Savoir sur quoi on part
PrestaShop 8 et 9 sont livrés avec deux thèmes natifs : Hummingbird et Classic.
Classic est l'ancien thème par défaut — Bootstrap 3, très dépendant de jQuery, présent depuis PS 1.7. Il fonctionne, il est stable, et pratiquement tous les modules existants ont été testés avec. La plupart des thèmes payants des marketplaces sont des forks de Classic. C'est bon à savoir.
Hummingbird est le thème moderne — Bootstrap 5, balisage plus propre, performances nettement meilleures d'emblée. C'est ce que PrestaShop développe activement. Si vous lancez une nouvelle boutique aujourd'hui, Hummingbird est la bonne base de départ.
Le problème, c'est que la majorité des thèmes commerciaux disponibles sur ThemeForest, PrestaShop Addons ou d'autres marketplaces reposent encore sur Classic. Ils ont l'air soignés sur les captures d'écran, mais ils traînent des années de dette technique derrière eux.

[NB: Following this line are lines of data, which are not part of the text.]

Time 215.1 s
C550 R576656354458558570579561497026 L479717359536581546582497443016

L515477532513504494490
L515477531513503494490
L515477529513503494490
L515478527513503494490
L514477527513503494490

Vérifier la compatibilité avant tout achat
C'est l'étape numéro un, pas la troisième. Avant de dépenser un euro sur un thème, vérifiez :
- Quelles versions de PrestaShop il supporte — et notamment la vôtre
- Date de la dernière mise à jour — plus de 6 mois sans update, c'est un signal d'alerte ; plus d'un an, c'est rédhibitoire
- Si le développeur répond aux demandes de support (lisez les avis, pas seulement la note globale)
- S'il a été testé avec PHP 8.1+ (obligatoire pour PS 8/9)

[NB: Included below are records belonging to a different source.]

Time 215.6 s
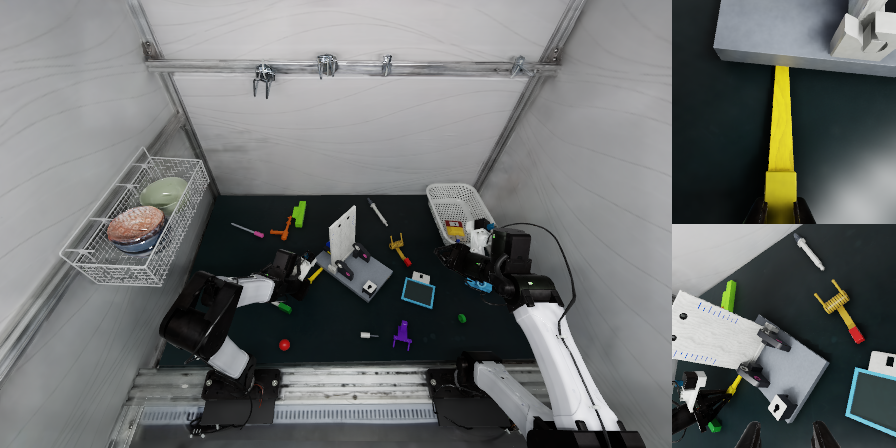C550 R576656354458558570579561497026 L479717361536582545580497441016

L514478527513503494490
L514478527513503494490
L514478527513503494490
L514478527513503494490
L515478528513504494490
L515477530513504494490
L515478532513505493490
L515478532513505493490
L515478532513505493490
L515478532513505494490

Un thème indiquant « compatible PrestaShop 1.7 » peut techniquement s'installer sur PS 8, mais vous tomberez probablement sur des avertissements de fonctions dépréciées, des hooks cassés ou des problèmes d'affichage avec les modules core récents. « Compatible » est un terme vague — creusez dans le changelog.
La performance avant tout
Votre thème est le facteur le plus important dans le score PageSpeed de votre boutique — plus que l'hébergement, plus que les images, plus que presque tout le reste. Un thème trop lourd ne se contente pas de ralentir l'expérience. Il vous coûte directement des positions dans les résultats et des conversions.

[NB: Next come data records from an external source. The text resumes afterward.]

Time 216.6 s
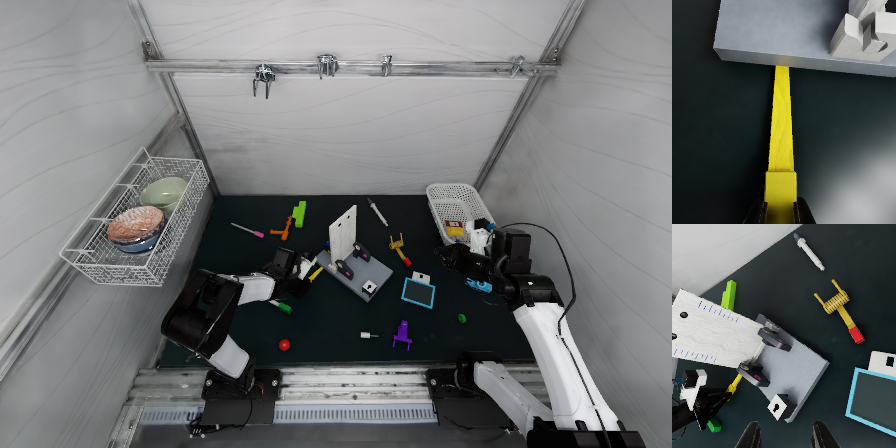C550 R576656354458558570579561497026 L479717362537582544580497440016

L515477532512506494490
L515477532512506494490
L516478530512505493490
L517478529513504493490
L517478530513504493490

Ce qui plombe les performances dans les thèmes :
- Charger 400 Ko+ de CSS avec des conflits de spécificité et des règles en doublon
- Embarquer 15 fichiers JavaScript qui se déclenchent sur chaque page
- Inclure une police d'icônes complète (FontAwesome 6 ≈ 400 Ko) pour n'utiliser que 12 icônes
- Charger les images en lazy-loading via une bibliothèque JS au lieu du natif
loading="lazy" - Des sliders hero imposants qui chargent 5 images en pleine résolution sur la page d'accueil
Avant d'acheter un thème, testez l'URL de démo dans PageSpeed Insights. Pas la page d'accueil — la page catégorie. Si le score mobile est inférieur à 60, passez votre chemin. S'il est inférieur à 40, fuyez.
Si vous avez besoin de gains de vitesse sérieux quel que soit le thème, Performance Revolution gère le cache, l'optimisation des ressources et les Core Web Vitals au niveau du module — mais un thème trop lourd limitera toujours les marges de progression.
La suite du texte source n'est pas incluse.